L’impossibilité de travailler, pour nombre de réfugiés, est aussi très durement ressentie. Quand elle n’est pas interdite comme en Turquie, la recherche d’emploi est limitée par les réalités locales. «Cet été, raconte Mohamed, j’ai travaillé pour un fermier, un brave homme que je connais bien. J’ai travaillé très dur: le fermier était le premier à dire que j’étais un excellent conducteur de tracteur. Je devais être payé une fois la récolte vendue. Mais le fermier n’est pas arrivé à la vendre, alors il m’a dit qu’il ne pouvait pas me payer. Je sais qu’il dit vrai.»

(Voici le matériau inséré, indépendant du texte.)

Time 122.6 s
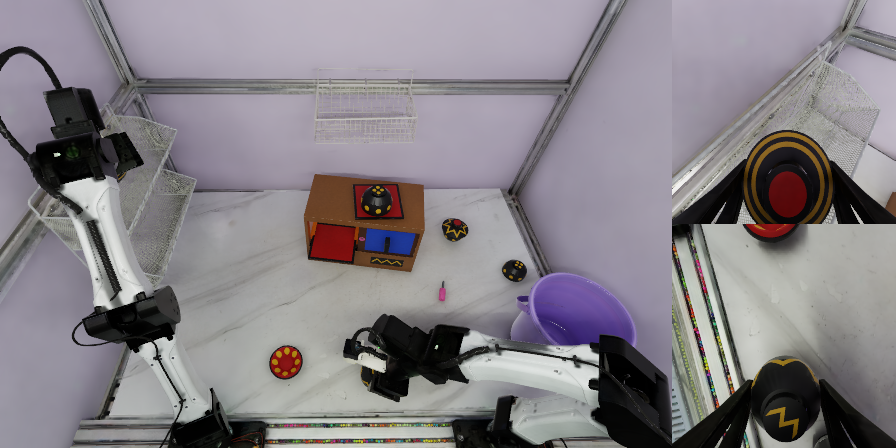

Exilée depuis deux ans à Domiz, dans le Kurdistan irakien, parmi 40 000 autres réfugiés, sa famille s’est endettée pour bâtir une maison de briques sur l’emplacement de sa tente. Depuis, l’aide alimentaire a été divisée par trois, et Mohamed ne parvient plus à rembourser ses créanciers. Il ne lui reste plus qu’à partir, vendre la maison et tenter sa chance auprès des passeurs, avant que la survie quotidienne ne finisse par engloutir son pécule. «Si je le pouvais, je préfèrerais rester ici, près de mes parents, mais nous n’avons vraiment pas le choix.»
En cédant sa place au camp de Domiz, Mohamed sait ce qu’il lâche: il n’aura aucune peine à monnayer son abri, la grande majorité des réfugiés syriens n’ont pas eu sa chance de trouver un logement «où il n’y a ni loyer ni factures à payer». Même en Turquie, citée parfois en modèle, les camps, saturés, rejettent le surplus vers les bidonvilles et la débrouille. La plupart des Syriens y sont livrés à eux-mêmes.
Une situation intenable que d’aucuns espéraient voir s’inverser avec l’afflux de migrants vers l’Europe. Pour l’heure, cependant, les appels à contribution du HCR ne font toujours pas recette. Le taux de financement ne devrait pas dépasser les 47% à la fin de l’année, selon l’organisation.
*Témoignages recueillis par MSF et Oxfam.